[Bell Historians] Early handbell ringing

Edward W Martin edwardwmartin at xwWhwKnCG864OYTPWPzbgJWa3qRM8VMXzuwBNWG23xlgAkop3WO95Mb7_JXv7TexKWqfd3JdxR8ZDVgOcw.yahoo.invalid
Mon Mar 9 08:49:19 GMT 2009


--- In bellhistorians at yahoogroups.com, "Chris Pickford" <c.j.pickford.t21 at ...> wrote:
>
> Note a definitive answer, but an early reference I happened to remember - from Bill Cook's history of the College Youths:
> 
> The College Youths concluded their outing with a trip across to Calais on the Friday.
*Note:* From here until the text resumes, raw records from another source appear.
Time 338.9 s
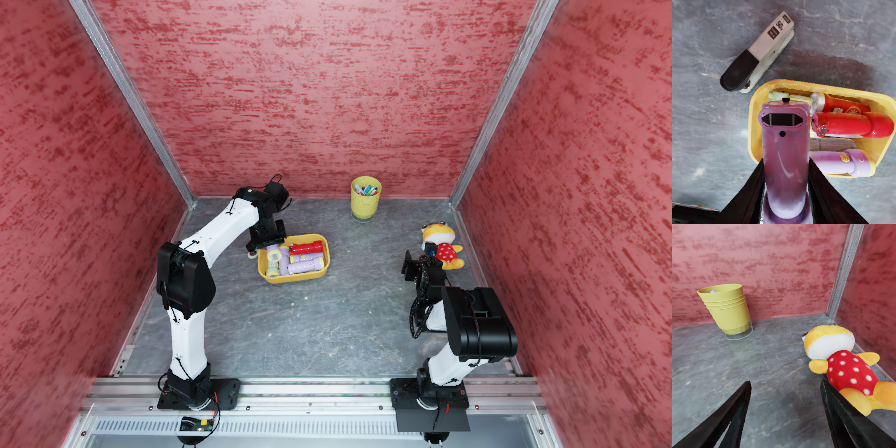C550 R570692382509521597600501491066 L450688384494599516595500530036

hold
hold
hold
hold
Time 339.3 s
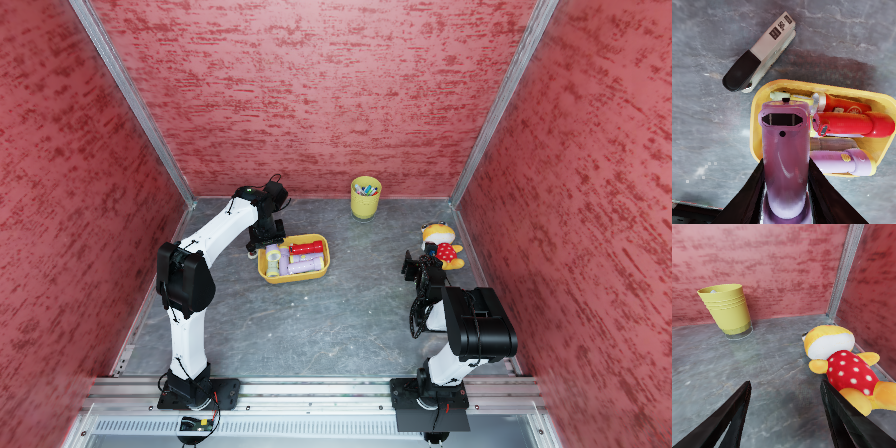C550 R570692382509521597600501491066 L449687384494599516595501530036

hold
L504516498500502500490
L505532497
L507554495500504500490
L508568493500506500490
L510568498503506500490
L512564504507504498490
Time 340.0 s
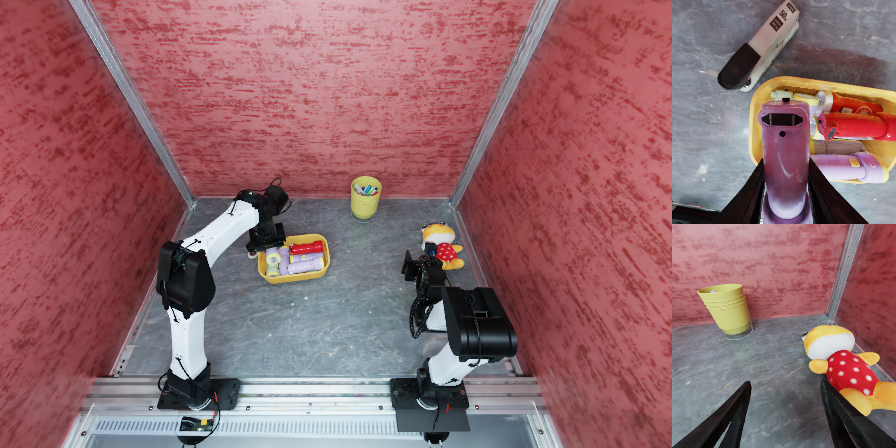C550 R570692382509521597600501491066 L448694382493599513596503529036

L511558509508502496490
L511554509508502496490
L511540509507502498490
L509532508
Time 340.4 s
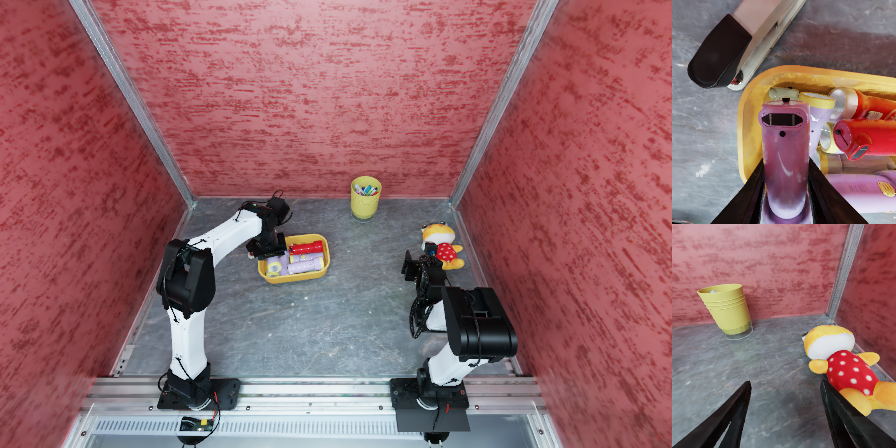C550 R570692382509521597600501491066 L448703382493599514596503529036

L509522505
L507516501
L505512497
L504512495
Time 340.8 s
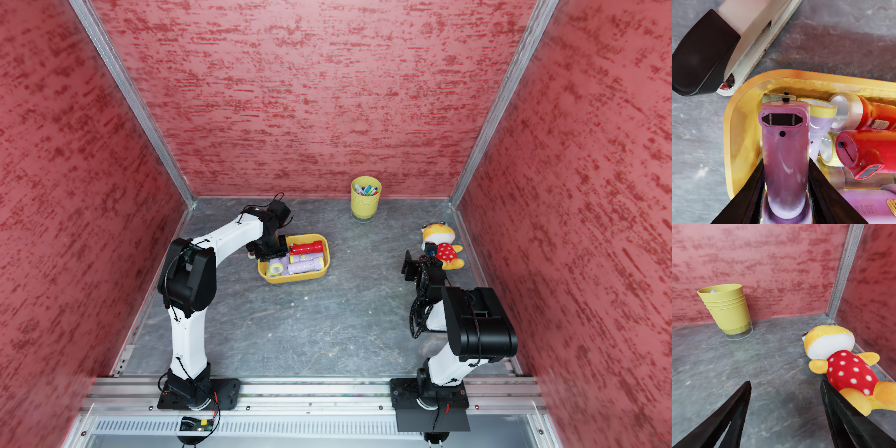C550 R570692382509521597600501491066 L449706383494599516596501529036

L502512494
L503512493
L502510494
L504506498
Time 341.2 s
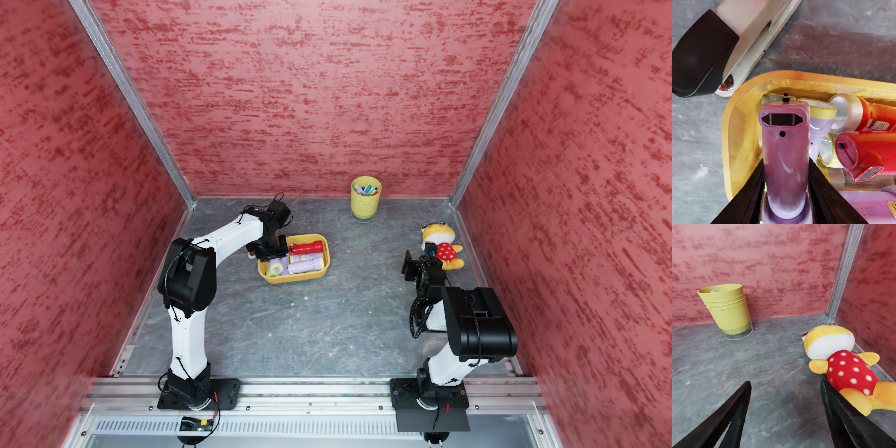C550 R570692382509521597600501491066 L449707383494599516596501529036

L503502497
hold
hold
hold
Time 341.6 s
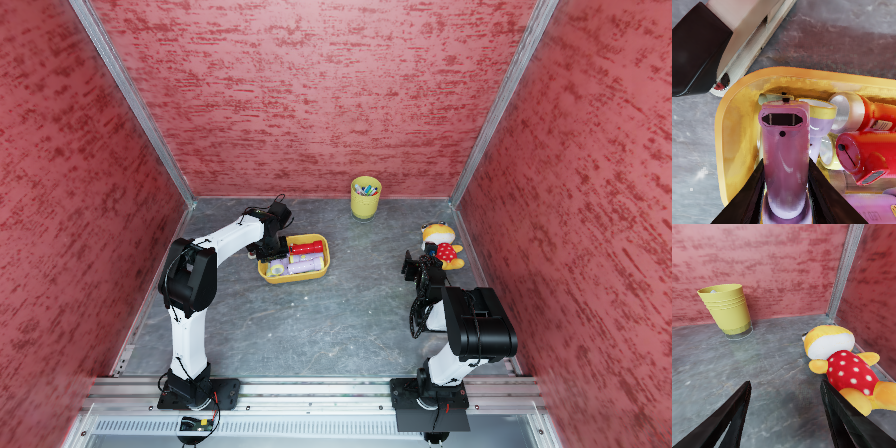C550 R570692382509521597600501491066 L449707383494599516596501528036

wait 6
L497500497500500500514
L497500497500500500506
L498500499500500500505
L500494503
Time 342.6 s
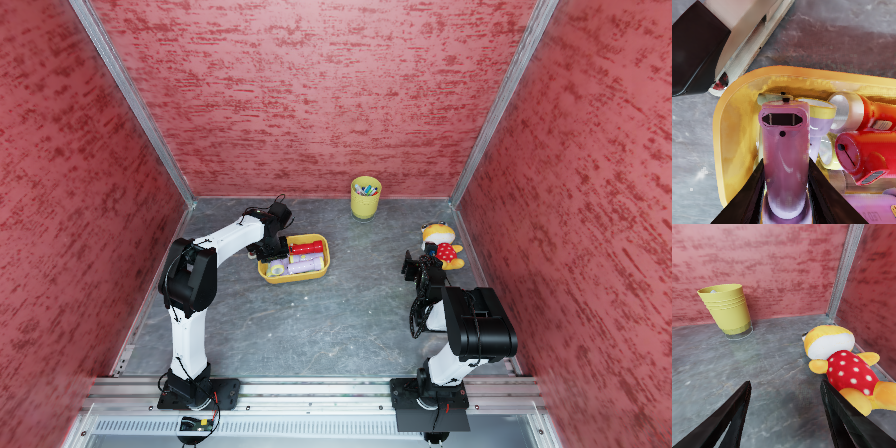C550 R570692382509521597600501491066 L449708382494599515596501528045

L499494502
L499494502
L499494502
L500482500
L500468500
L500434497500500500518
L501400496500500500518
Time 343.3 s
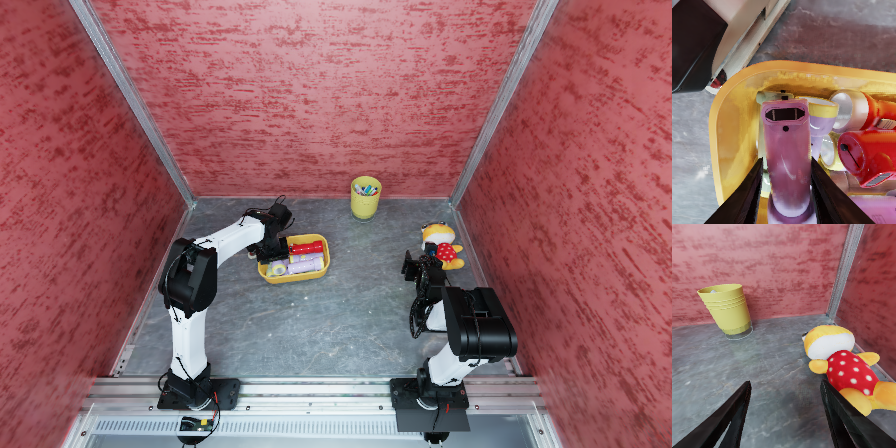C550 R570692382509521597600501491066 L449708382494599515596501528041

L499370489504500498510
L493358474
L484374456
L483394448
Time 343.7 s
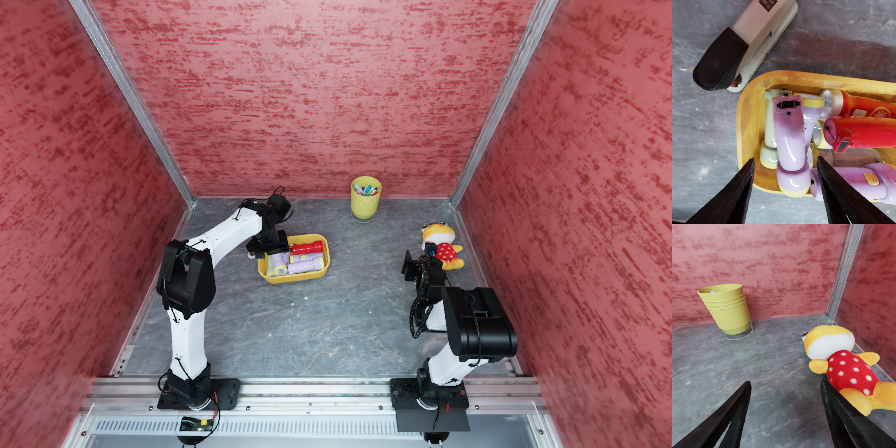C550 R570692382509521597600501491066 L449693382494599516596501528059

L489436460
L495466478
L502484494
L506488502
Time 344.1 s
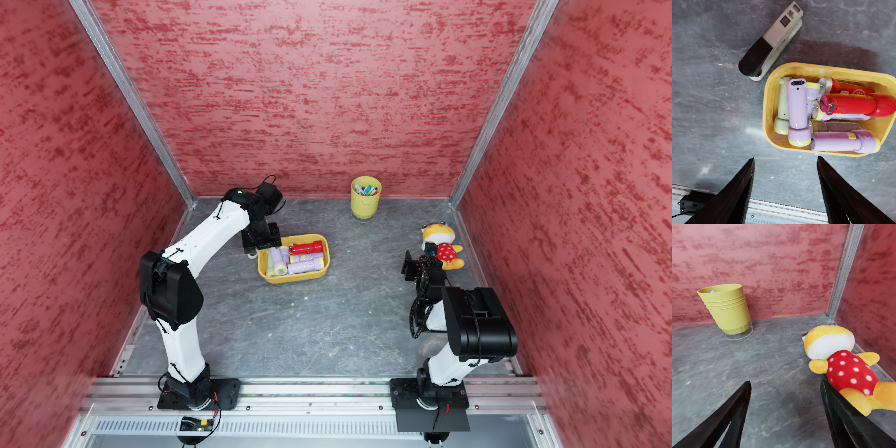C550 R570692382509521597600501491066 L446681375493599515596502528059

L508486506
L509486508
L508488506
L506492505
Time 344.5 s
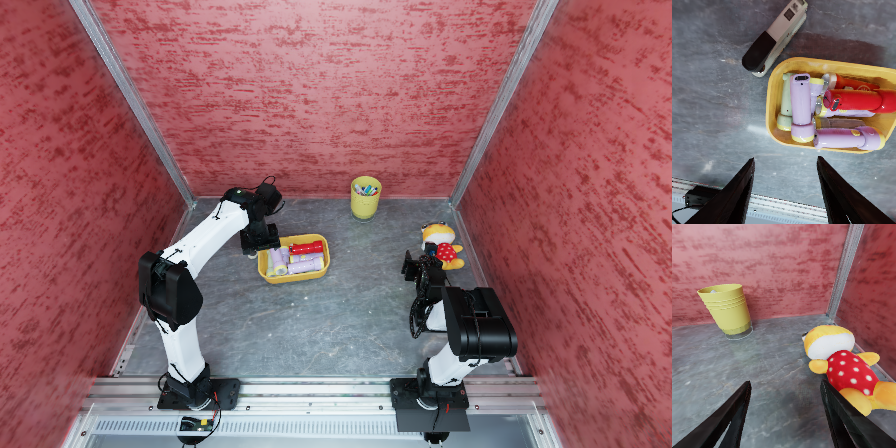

They took their handbells with them, and rang" one Course of Cinques on the Hand Bells on Friday ye 2d of June 1732 at Calais in France & another when they were half Seas over". This would not, of course, have been the double-handed ringing practised on hand bells today; it was either single-handed ringing or 'lapping'. It is the earliest known mention of change ringing on handbells. 
> 
> Half seas over doesn't mean over-indulgence in alcoholic refreshment in this instance!
> 
> CP

18 months later, William Laughton wrote in his diary/note book, that after ringing at St. Peter's Broad Street "two Grandsires and one Old Doubles" (presumably 120's) members of the Rambling Ringers spent the rest of the evening on until 3.00 am., at The Bell Tavern, Angel Alley, Little Moorfields, for the most part ringing handbells.

Laughton was a College Youth fond of wandering, & may have been one of those who had taken the trip across the Channel, but I don't think that he mentioned that. Of the late hours at the Bell Tavern, he wrote:
"Triples & College Double,
Oxford and Court gave us no trouble;
And add to these Cambridge Surprise."

Presumably there were six men ringing 6 bells, but the mention of Triples being rung suggests that either there were more than 6 men present or possibly a plain course of Grandsire was rung perhaps with one man on 1-2 and another on 7-8 with the remaining 4 being rung singly, however I don't think that this was set down in his notes in any such detail.